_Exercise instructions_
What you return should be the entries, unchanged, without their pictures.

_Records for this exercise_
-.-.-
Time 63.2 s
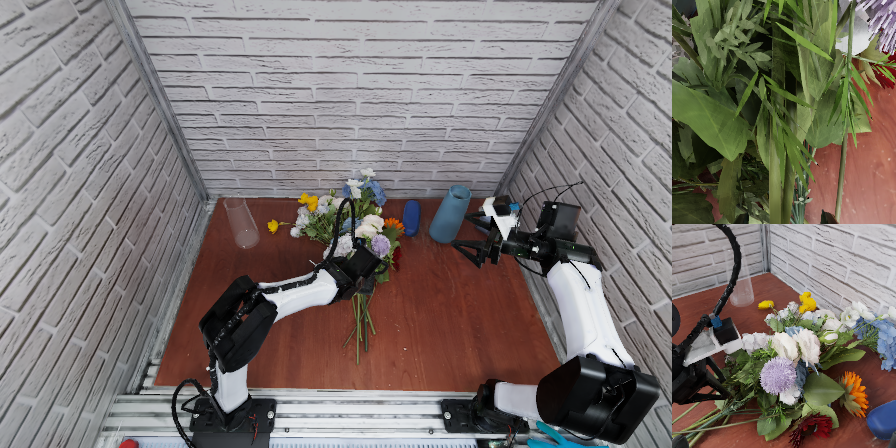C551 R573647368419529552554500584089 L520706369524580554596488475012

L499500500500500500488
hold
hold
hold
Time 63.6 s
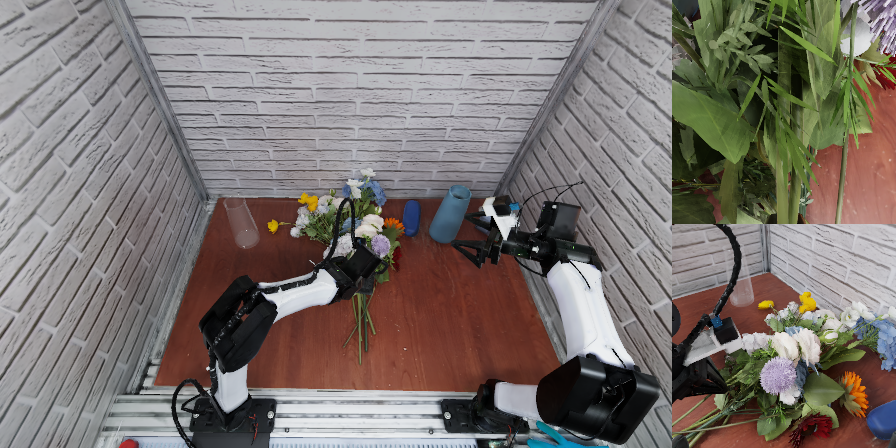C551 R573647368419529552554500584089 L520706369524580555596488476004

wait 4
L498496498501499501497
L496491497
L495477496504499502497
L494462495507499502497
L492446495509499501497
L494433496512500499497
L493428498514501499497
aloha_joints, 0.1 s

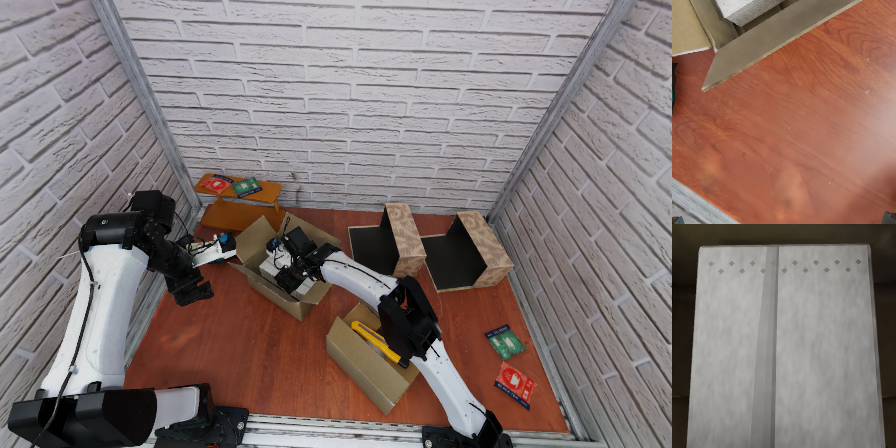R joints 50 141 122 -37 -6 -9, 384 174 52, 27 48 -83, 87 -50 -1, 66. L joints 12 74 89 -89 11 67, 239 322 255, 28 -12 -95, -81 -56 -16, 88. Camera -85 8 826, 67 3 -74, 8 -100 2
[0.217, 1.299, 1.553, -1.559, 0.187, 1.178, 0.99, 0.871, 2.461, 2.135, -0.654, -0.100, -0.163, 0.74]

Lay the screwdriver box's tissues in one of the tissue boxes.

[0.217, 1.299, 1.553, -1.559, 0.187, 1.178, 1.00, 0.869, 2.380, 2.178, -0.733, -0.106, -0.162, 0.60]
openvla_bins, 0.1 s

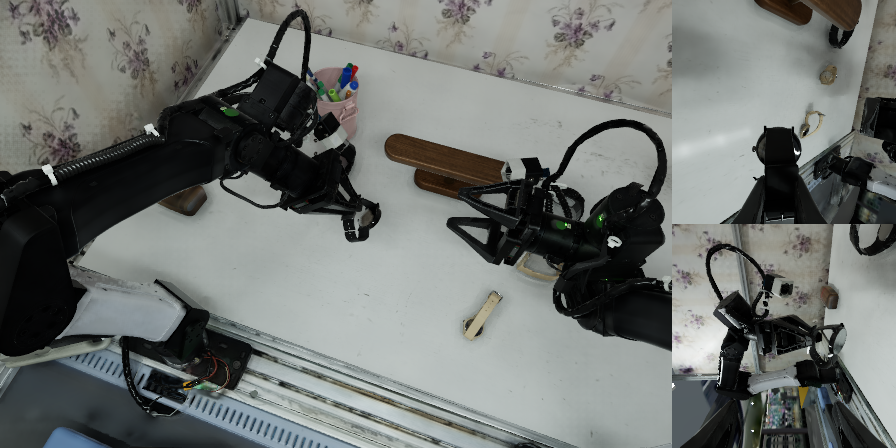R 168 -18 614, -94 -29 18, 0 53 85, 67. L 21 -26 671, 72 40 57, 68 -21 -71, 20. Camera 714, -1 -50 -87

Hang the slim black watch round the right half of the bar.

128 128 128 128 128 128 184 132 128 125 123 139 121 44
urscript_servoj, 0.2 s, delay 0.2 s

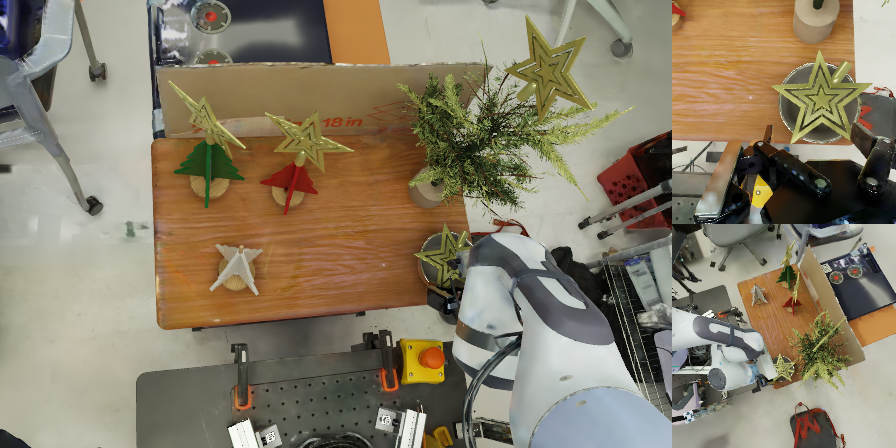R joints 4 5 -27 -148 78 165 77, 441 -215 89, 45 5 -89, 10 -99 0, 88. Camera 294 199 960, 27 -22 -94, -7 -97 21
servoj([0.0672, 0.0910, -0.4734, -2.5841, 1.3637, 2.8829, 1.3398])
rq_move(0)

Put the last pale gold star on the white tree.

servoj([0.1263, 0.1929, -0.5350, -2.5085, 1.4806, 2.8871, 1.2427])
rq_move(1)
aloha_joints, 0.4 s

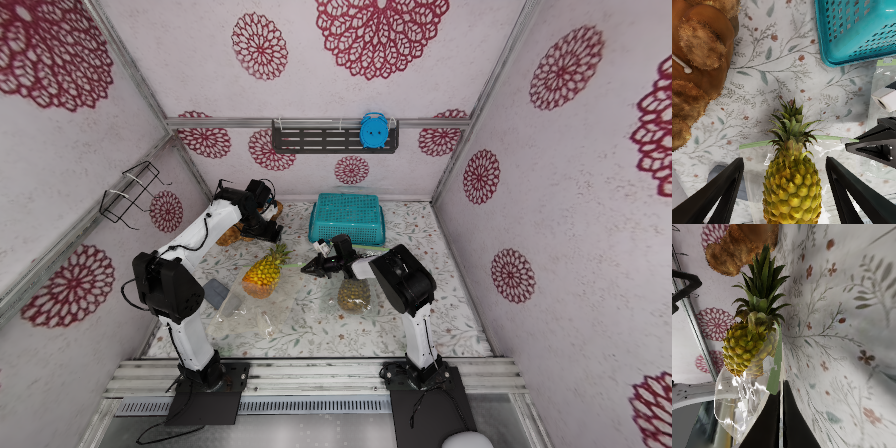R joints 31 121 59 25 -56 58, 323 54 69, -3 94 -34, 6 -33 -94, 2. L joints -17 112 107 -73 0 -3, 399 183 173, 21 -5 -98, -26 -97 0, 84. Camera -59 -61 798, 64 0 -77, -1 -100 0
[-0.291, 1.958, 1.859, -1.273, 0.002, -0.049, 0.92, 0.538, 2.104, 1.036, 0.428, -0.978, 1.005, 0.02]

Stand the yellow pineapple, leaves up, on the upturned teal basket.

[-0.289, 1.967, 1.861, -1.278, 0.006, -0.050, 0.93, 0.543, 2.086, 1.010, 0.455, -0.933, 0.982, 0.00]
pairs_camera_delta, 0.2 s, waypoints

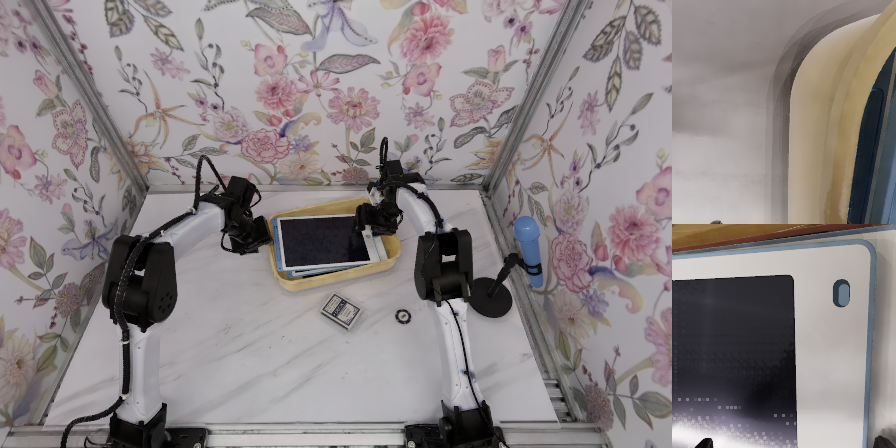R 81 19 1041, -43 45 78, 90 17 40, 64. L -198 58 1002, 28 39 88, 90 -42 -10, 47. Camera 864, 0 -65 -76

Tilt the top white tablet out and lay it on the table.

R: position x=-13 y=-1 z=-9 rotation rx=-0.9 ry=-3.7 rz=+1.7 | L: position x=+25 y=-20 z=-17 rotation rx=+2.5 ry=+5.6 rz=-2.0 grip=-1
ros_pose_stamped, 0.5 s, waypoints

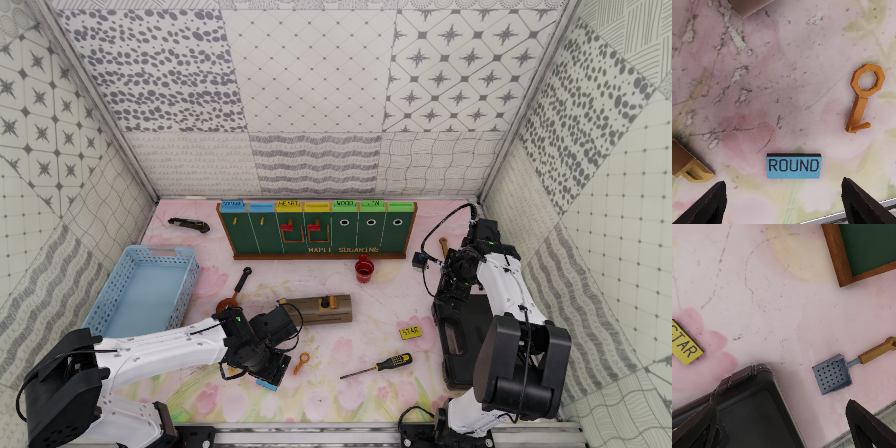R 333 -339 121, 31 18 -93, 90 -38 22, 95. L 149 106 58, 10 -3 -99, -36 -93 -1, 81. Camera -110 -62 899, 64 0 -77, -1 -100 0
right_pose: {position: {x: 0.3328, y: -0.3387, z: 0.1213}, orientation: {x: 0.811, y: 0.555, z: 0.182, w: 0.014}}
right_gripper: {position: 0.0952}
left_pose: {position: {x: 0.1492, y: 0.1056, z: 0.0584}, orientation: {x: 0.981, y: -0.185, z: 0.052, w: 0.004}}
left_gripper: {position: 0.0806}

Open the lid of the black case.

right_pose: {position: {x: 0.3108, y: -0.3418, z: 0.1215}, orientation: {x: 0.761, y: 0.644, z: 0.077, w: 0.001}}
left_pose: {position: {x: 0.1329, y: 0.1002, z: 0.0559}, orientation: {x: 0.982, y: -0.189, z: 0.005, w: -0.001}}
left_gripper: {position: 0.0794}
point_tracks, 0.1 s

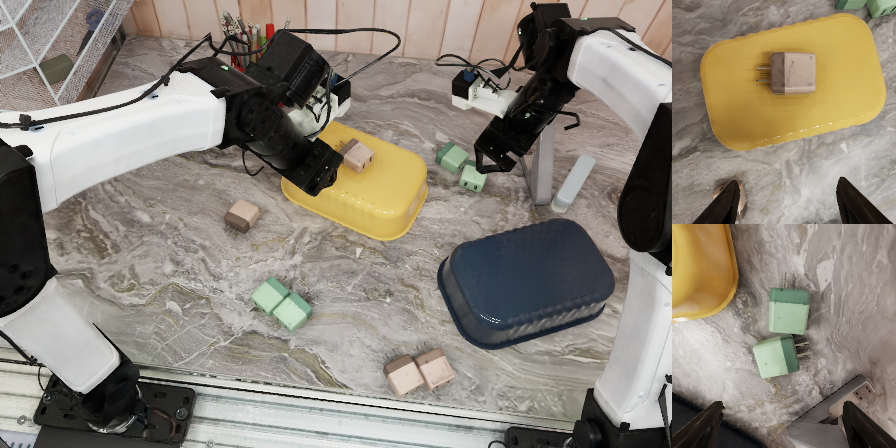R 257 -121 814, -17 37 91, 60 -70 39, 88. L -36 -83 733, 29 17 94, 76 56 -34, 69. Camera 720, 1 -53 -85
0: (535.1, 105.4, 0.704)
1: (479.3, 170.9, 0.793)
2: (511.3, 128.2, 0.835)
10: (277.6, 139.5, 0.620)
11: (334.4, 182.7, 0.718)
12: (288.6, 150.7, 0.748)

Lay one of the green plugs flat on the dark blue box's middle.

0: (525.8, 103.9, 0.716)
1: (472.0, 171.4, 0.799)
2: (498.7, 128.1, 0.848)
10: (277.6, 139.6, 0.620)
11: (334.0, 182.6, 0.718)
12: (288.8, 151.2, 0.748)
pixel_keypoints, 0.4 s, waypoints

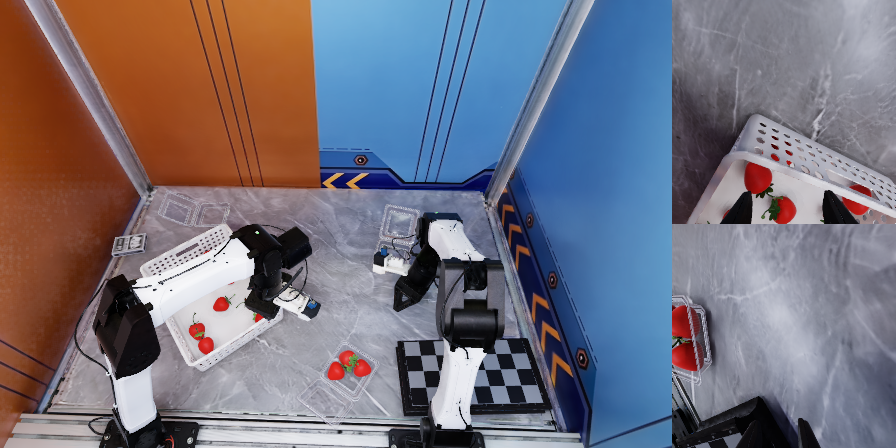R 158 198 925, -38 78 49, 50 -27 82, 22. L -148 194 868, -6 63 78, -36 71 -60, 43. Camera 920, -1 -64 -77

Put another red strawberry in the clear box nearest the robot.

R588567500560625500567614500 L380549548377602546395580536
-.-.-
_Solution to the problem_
Time 63.2 s
C551 R573647368419529552554500584089 L520706369524580554596488475012

L499500500500500500488
hold
hold
hold
Time 63.6 s
C551 R573647368419529552554500584089 L520706369524580555596488476004

wait 4
L498496498501499501497
L496491497
L495477496504499502497
L494462495507499502497
L492446495509499501497
L494433496512500499497
L493428498514501499497
aloha_joints, 0.1 s

R joints 50 141 122 -37 -6 -9, 384 174 52, 27 48 -83, 87 -50 -1, 66. L joints 12 74 89 -89 11 67, 239 322 255, 28 -12 -95, -81 -56 -16, 88. Camera -85 8 826, 67 3 -74, 8 -100 2
[0.217, 1.299, 1.553, -1.559, 0.187, 1.178, 0.99, 0.871, 2.461, 2.135, -0.654, -0.100, -0.163, 0.74]

Lay the screwdriver box's tissues in one of the tissue boxes.

[0.217, 1.299, 1.553, -1.559, 0.187, 1.178, 1.00, 0.869, 2.380, 2.178, -0.733, -0.106, -0.162, 0.60]
openvla_bins, 0.1 s

R 168 -18 614, -94 -29 18, 0 53 85, 67. L 21 -26 671, 72 40 57, 68 -21 -71, 20. Camera 714, -1 -50 -87

Hang the slim black watch round the right half of the bar.

128 128 128 128 128 128 184 132 128 125 123 139 121 44
urscript_servoj, 0.2 s, delay 0.2 s

R joints 4 5 -27 -148 78 165 77, 441 -215 89, 45 5 -89, 10 -99 0, 88. Camera 294 199 960, 27 -22 -94, -7 -97 21
servoj([0.0672, 0.0910, -0.4734, -2.5841, 1.3637, 2.8829, 1.3398])
rq_move(0)

Put the last pale gold star on the white tree.

servoj([0.1263, 0.1929, -0.5350, -2.5085, 1.4806, 2.8871, 1.2427])
rq_move(1)
aloha_joints, 0.4 s

R joints 31 121 59 25 -56 58, 323 54 69, -3 94 -34, 6 -33 -94, 2. L joints -17 112 107 -73 0 -3, 399 183 173, 21 -5 -98, -26 -97 0, 84. Camera -59 -61 798, 64 0 -77, -1 -100 0
[-0.291, 1.958, 1.859, -1.273, 0.002, -0.049, 0.92, 0.538, 2.104, 1.036, 0.428, -0.978, 1.005, 0.02]

Stand the yellow pineapple, leaves up, on the upturned teal basket.

[-0.289, 1.967, 1.861, -1.278, 0.006, -0.050, 0.93, 0.543, 2.086, 1.010, 0.455, -0.933, 0.982, 0.00]
pairs_camera_delta, 0.2 s, waypoints

R 81 19 1041, -43 45 78, 90 17 40, 64. L -198 58 1002, 28 39 88, 90 -42 -10, 47. Camera 864, 0 -65 -76

Tilt the top white tablet out and lay it on the table.

R: position x=-13 y=-1 z=-9 rotation rx=-0.9 ry=-3.7 rz=+1.7 | L: position x=+25 y=-20 z=-17 rotation rx=+2.5 ry=+5.6 rz=-2.0 grip=-1
ros_pose_stamped, 0.5 s, waypoints

R 333 -339 121, 31 18 -93, 90 -38 22, 95. L 149 106 58, 10 -3 -99, -36 -93 -1, 81. Camera -110 -62 899, 64 0 -77, -1 -100 0
right_pose: {position: {x: 0.3328, y: -0.3387, z: 0.1213}, orientation: {x: 0.811, y: 0.555, z: 0.182, w: 0.014}}
right_gripper: {position: 0.0952}
left_pose: {position: {x: 0.1492, y: 0.1056, z: 0.0584}, orientation: {x: 0.981, y: -0.185, z: 0.052, w: 0.004}}
left_gripper: {position: 0.0806}

Open the lid of the black case.

right_pose: {position: {x: 0.3108, y: -0.3418, z: 0.1215}, orientation: {x: 0.761, y: 0.644, z: 0.077, w: 0.001}}
left_pose: {position: {x: 0.1329, y: 0.1002, z: 0.0559}, orientation: {x: 0.982, y: -0.189, z: 0.005, w: -0.001}}
left_gripper: {position: 0.0794}
point_tracks, 0.1 s

R 257 -121 814, -17 37 91, 60 -70 39, 88. L -36 -83 733, 29 17 94, 76 56 -34, 69. Camera 720, 1 -53 -85
0: (535.1, 105.4, 0.704)
1: (479.3, 170.9, 0.793)
2: (511.3, 128.2, 0.835)
10: (277.6, 139.5, 0.620)
11: (334.4, 182.7, 0.718)
12: (288.6, 150.7, 0.748)

Lay one of the green plugs flat on the dark blue box's middle.

0: (525.8, 103.9, 0.716)
1: (472.0, 171.4, 0.799)
2: (498.7, 128.1, 0.848)
10: (277.6, 139.6, 0.620)
11: (334.0, 182.6, 0.718)
12: (288.8, 151.2, 0.748)
pixel_keypoints, 0.4 s, waypoints

R 158 198 925, -38 78 49, 50 -27 82, 22. L -148 194 868, -6 63 78, -36 71 -60, 43. Camera 920, -1 -64 -77

Put another red strawberry in the clear box nearest the robot.

R588567500560625500567614500 L380549548377602546395580536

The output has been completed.